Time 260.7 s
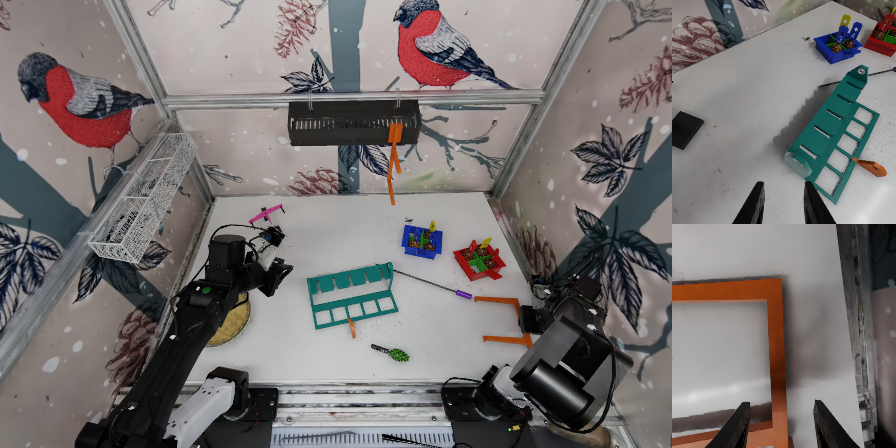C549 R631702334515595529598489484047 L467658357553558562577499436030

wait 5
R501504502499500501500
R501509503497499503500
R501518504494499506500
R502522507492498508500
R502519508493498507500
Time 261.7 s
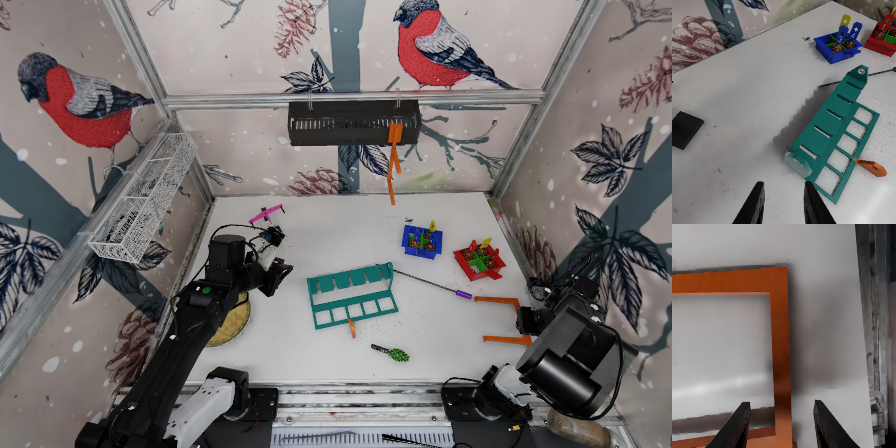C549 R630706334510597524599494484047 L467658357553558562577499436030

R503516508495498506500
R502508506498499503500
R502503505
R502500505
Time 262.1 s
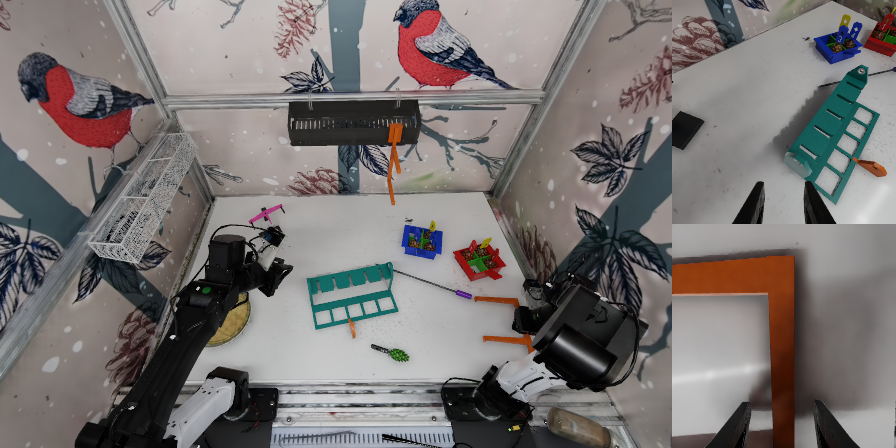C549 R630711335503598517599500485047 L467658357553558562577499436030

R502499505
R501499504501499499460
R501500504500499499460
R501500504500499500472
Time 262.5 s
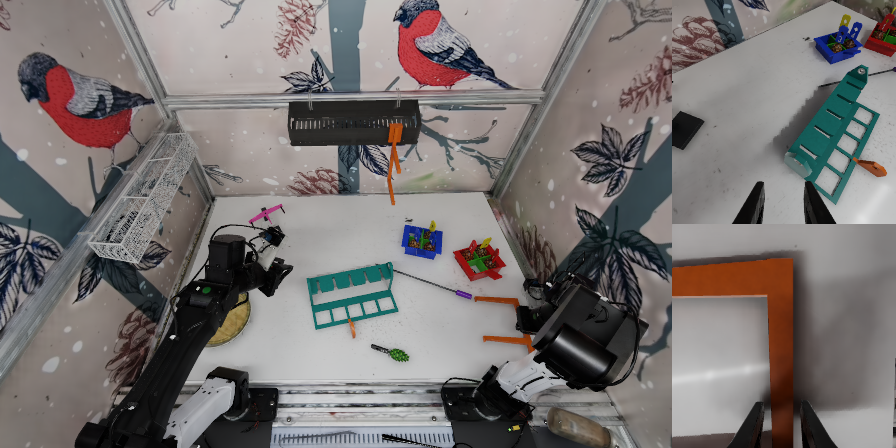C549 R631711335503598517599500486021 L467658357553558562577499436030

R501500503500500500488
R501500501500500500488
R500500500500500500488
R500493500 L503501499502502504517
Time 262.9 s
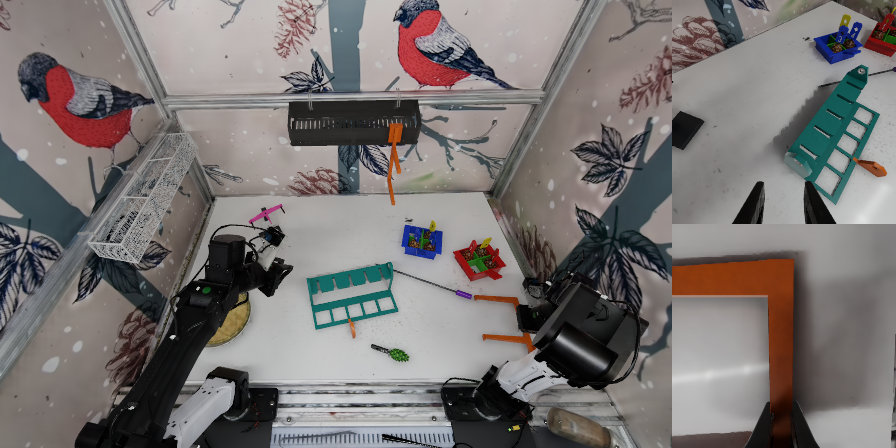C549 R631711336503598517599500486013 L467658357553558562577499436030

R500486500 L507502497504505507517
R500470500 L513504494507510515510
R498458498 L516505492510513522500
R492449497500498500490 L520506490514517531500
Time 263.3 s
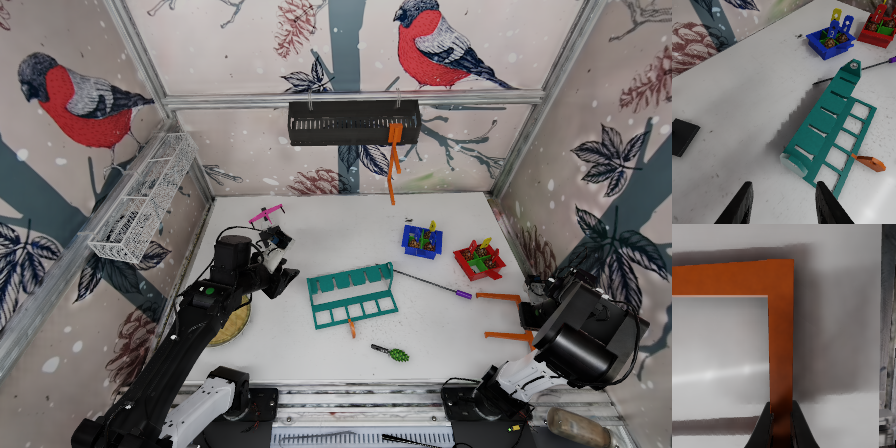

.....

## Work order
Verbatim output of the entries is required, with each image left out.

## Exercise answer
Time 260.7 s
C549 R631702334515595529598489484047 L467658357553558562577499436030

wait 5
R501504502499500501500
R501509503497499503500
R501518504494499506500
R502522507492498508500
R502519508493498507500
Time 261.7 s
C549 R630706334510597524599494484047 L467658357553558562577499436030

R503516508495498506500
R502508506498499503500
R502503505
R502500505
Time 262.1 s
C549 R630711335503598517599500485047 L467658357553558562577499436030

R502499505
R501499504501499499460
R501500504500499499460
R501500504500499500472
Time 262.5 s
C549 R631711335503598517599500486021 L467658357553558562577499436030

R501500503500500500488
R501500501500500500488
R500500500500500500488
R500493500 L503501499502502504517
Time 262.9 s
C549 R631711336503598517599500486013 L467658357553558562577499436030

R500486500 L507502497504505507517
R500470500 L513504494507510515510
R498458498 L516505492510513522500
R492449497500498500490 L520506490514517531500
Time 263.3 s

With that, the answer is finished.